Rasmus Hojlund non sarà presente nemmeno nella trasferta di Eindhoven: nessuna assunzione di rischi, l’affaticamento muscolare che ha condotto alla sua esclusione dalla partita contro il Torino sabato merita un approccio prudente, considerando la lunga lista d’ impegni che continuerà sabato con il match importante contro l’Inter al Maradona e i rischi associati. Perciò domani sarà ancora Lorenzo Lucca a prendere il ruolo dell’attaccante centrale contro il Psv. Terza fase del campionato di Champions e soprattutto il primo dei due test cruciali e altrettanto delicati in termini di obiettivi e risposte. Il percorso, però, è ancora pieno di ostacoli: e così, dopo Lobotka e Rrahmani, anche Napoli dovrà fare a meno di Hoj. Il punto di riferimento dell’attacco, autore dell’ottima inizio stagione con 8 gol in 10 partite, quindi costretto a fermarsi proprio nel momento migliore: il fastidio accusato sabato non può sparire in due giorni, troppo poco il tempo e troppo alti i rischi, cosi Lucca avrà immediatamente un’opportunità per dimenticare la brutta serata di Torino.

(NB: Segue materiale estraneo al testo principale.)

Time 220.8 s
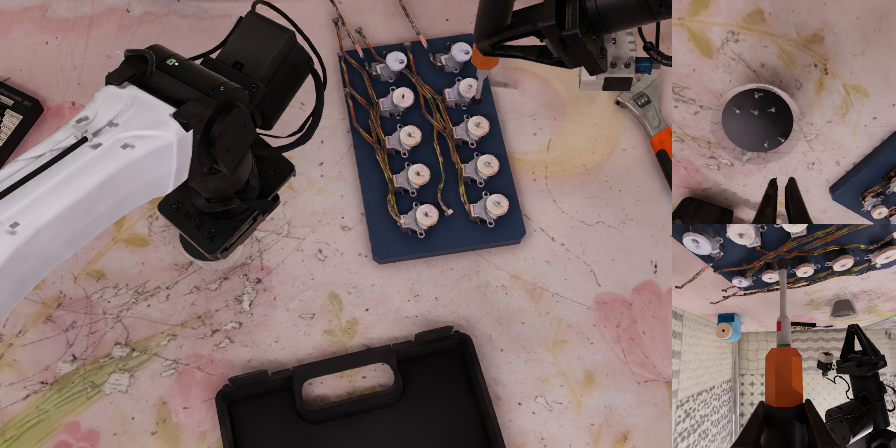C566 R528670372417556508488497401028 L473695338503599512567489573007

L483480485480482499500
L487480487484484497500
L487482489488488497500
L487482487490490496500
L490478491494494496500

Lucca, il precedente che dà speranza
La prestazione di Lorenzo – come quella di alcuni dei suoi compagni squadra – non era all’altezza della situazione, ma è proprio in questo momento in cui deve dimostrare il suo spirito combattivo e la ferocia che possiede. Attitudini dimostrate numerose volte con l’Udinese e apprezzate anche contro il Pisa, durante la notte del suo unico gol in azzurro: ora serve la prima vittoria in Europa. Napoli ha bisogno di Lucca e Lucca ha bisogno di liberarsi delle pressioni inevitabili legate all’investimento estivo per averlo (35 milioni), con le aspettative e con il passaggio a una dimensione decisamente più esigente e ambiziosa. La prima da titolare in Champions al posto di Hojlund, dopo l’esordio assoluto nella competizione contro lo Sporting, è sicuramente un’occasione d’oro ma anche una responsabilità, e probabilmente giocare in Olanda può essere un vantaggio ambientale. Lui, tra l’altro, da quelle parti è di casa: ha giocato nell’Ajax, ha vissuto ad Amsterdam e contro il Psv ha segnato uno dei due gol realizzati in Eredivisie nella stagione 2022-2023. Per essere precisi, il suo primo gol assoluto con l’ArenA di Johan Cruijff: era il 6 novembre 2022, Lucca entrò all’81’ e segnò all’83’ l’1-2. Nonostante la sconfitta, ha iniziato un percorso. Contro il Psv, a dire il vero, ha sempre perso: a Eindhoven, al ritorno, e ai rigori in finale di KNVB Beker (la Coppa dei Paesi Bassi). Con l’Ajax U21 ha anche segnato al Psv: tutto ciò darà e darà morale.
Napoli, Conte vuole delle risposte dalla squadra
Non è solo Lucca che cerca risposte e che deve dare risposte: Conte e tutta la squadra, come abbiamo detto, hanno l’urgenza e la necessità di reagire e rispondere alla sconfitta con il Toro, la terza consecutiva fuori casa, cosa che non accadeva dal periodo tra novembre 2023 e gennaio 2024 (quando erano quattro), e la seconda in campionato (quante nelle precedenti 31 giornate). Una partita che, citando testualmente le parole del tecnico, è stata inizialmente affrontata «con le scarpe da ballerina e danzando sulle punte». In sintesi: senza la necessaria ferocia. Approccio simile a quello contro il Genoa, ma rispetto alla partita precedente la reazione del secondo tempo non ha prodotto gol: l’efficacia è un altro problema. «Siamo quarti per realizzazione, non si può tenere palla settanta minuti e non fare un gol». Napoli non perde senza segnare dal 8 dicembre 2024 con la Lazio. Si richiedono correzioni, si richiedono gol: e domani, il ruolo dell’attaccante centrale sarà fondamentale.